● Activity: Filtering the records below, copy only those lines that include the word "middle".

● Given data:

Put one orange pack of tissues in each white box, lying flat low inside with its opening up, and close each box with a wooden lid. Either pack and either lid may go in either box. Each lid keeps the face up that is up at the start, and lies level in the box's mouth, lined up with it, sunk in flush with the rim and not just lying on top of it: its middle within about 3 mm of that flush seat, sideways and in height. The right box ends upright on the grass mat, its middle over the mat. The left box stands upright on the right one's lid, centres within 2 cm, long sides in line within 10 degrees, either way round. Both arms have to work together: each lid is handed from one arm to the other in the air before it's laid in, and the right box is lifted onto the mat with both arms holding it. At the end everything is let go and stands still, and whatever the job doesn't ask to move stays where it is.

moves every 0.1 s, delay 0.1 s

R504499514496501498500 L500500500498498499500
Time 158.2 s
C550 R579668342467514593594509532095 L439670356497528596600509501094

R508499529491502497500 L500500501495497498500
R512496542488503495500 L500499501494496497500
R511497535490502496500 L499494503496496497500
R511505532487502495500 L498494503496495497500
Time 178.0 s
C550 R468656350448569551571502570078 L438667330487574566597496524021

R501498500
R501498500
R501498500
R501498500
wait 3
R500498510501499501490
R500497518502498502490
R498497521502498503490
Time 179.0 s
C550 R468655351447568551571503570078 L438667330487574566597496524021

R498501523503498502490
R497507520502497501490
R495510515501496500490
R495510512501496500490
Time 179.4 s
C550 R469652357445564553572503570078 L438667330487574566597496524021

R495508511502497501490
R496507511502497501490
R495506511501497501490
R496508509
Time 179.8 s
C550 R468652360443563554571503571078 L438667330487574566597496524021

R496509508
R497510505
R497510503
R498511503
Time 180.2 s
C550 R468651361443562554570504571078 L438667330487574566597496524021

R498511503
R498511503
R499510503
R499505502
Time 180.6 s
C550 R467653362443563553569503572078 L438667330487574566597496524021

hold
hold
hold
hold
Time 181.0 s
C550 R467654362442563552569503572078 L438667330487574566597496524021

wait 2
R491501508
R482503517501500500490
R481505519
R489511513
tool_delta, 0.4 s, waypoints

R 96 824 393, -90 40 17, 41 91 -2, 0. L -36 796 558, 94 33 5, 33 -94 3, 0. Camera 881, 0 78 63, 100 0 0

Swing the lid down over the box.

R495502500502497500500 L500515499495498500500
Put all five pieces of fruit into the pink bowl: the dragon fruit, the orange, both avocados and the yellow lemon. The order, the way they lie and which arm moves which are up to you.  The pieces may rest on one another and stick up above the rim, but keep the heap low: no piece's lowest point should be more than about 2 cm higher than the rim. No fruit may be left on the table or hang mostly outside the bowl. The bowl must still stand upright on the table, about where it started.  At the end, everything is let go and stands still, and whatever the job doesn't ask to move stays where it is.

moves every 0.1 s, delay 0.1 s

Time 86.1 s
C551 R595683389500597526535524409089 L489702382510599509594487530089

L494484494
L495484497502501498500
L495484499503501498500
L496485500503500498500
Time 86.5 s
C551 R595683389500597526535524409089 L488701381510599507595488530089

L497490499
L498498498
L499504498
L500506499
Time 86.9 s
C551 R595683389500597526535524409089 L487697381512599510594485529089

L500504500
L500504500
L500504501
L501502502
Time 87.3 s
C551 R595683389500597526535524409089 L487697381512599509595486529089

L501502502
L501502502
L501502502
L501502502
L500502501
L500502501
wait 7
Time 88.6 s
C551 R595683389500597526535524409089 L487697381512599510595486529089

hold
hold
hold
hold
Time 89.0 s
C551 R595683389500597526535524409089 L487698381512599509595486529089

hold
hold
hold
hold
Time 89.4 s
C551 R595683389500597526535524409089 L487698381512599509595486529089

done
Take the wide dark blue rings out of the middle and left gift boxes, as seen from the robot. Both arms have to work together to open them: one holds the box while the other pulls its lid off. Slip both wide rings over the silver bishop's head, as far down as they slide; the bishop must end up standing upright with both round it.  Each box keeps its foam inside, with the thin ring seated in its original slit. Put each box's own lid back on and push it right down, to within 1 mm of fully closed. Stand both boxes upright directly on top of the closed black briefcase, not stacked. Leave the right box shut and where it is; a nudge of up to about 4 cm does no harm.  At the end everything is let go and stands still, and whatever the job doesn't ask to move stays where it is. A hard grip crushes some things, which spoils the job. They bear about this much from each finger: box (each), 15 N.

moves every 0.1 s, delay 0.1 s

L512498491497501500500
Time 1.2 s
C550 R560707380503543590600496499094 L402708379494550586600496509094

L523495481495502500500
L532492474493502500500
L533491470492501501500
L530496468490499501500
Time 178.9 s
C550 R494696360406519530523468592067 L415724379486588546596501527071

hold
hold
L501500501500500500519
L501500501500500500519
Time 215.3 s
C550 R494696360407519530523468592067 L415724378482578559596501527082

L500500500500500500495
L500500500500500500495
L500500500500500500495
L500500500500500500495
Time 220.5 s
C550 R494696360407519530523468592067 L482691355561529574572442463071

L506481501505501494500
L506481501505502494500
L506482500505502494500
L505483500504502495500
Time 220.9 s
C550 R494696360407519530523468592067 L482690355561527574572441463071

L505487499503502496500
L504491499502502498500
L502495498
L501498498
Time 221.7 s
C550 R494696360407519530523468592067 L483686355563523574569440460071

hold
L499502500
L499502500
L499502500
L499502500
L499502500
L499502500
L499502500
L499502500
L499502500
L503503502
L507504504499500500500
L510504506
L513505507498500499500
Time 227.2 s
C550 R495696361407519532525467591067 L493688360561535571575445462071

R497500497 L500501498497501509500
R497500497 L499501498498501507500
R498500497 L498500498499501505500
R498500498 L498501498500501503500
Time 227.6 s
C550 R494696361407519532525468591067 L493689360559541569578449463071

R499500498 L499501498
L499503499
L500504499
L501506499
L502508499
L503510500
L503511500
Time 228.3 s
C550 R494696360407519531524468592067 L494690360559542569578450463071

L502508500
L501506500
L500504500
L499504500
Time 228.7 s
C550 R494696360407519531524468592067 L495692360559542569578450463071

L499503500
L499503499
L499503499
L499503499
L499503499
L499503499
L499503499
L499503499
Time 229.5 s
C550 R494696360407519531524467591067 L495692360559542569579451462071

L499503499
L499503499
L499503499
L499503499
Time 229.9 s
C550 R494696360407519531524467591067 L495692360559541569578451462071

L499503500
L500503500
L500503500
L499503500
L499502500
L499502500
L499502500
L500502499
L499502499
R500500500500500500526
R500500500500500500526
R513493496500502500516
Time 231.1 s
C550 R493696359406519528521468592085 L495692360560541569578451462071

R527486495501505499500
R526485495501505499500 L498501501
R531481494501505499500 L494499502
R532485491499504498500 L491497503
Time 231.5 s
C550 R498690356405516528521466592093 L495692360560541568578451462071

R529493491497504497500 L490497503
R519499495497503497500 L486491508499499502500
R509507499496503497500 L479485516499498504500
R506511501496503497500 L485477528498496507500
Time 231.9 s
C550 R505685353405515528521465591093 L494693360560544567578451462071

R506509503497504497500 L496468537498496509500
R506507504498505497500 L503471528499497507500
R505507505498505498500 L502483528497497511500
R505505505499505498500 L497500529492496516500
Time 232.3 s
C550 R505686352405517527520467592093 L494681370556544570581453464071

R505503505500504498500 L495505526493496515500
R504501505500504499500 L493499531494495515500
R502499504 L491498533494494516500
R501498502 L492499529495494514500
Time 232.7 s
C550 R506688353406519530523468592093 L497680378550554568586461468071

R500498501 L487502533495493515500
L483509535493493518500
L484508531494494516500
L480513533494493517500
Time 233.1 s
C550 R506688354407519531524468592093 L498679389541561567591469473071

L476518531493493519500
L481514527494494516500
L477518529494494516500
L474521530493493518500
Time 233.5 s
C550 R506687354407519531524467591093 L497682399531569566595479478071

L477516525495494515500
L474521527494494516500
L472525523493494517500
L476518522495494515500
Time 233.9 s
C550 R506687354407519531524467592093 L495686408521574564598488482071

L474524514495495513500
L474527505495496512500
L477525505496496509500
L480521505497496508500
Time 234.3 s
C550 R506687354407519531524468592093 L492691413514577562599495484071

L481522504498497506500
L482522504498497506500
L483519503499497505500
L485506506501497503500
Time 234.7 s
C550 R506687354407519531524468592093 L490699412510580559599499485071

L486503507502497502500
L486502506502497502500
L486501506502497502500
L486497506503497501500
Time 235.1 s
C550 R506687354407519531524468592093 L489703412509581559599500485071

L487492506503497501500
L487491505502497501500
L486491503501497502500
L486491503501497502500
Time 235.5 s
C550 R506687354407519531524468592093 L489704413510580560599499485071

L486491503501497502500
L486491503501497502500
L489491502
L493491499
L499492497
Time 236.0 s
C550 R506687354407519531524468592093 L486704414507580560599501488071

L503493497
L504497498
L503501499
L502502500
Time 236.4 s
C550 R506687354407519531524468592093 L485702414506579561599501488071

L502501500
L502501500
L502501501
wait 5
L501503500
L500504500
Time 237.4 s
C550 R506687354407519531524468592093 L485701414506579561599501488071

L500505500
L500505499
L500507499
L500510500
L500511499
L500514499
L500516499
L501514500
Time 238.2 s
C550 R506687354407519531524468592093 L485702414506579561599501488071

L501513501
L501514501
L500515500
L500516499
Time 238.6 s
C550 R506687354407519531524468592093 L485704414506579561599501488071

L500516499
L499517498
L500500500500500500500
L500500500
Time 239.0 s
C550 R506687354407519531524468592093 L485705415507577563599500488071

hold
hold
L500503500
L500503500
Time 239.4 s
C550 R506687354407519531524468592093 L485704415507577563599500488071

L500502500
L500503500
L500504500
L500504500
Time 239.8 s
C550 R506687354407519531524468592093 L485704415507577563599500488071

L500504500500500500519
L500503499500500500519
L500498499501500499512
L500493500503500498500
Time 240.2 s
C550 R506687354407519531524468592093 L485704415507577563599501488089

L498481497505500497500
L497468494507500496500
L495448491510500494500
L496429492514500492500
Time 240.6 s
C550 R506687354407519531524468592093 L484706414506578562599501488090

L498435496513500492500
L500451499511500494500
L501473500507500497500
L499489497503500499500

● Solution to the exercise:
Put one orange pack of tissues in each white box, lying flat low inside with its opening up, and close each box with a wooden lid. Either pack and either lid may go in either box. Each lid keeps the face up that is up at the start, and lies level in the box's mouth, lined up with it, sunk in flush with the rim and not just lying on top of it: its middle within about 3 mm of that flush seat, sideways and in height. The right box ends upright on the grass mat, its middle over the mat. The left box stands upright on the right one's lid, centres within 2 cm, long sides in line within 10 degrees, either way round. Both arms have to work together: each lid is handed from one arm to the other in the air before it's laid in, and the right box is lifted onto the mat with both arms holding it. At the end everything is let go and stands still, and whatever the job doesn't ask to move stays where it is.
Take the wide dark blue rings out of the middle and left gift boxes, as seen from the robot. Both arms have to work together to open them: one holds the box while the other pulls its lid off. Slip both wide rings over the silver bishop's head, as far down as they slide; the bishop must end up standing upright with both round it.  Each box keeps its foam inside, with the thin ring seated in its original slit. Put each box's own lid back on and push it right down, to within 1 mm of fully closed. Stand both boxes upright directly on top of the closed black briefcase, not stacked. Leave the right box shut and where it is; a nudge of up to about 4 cm does no harm.  At the end everything is let go and stands still, and whatever the job doesn't ask to move stays where it is. A hard grip crushes some things, which spoils the job. They bear about this much from each finger: box (each), 15 N.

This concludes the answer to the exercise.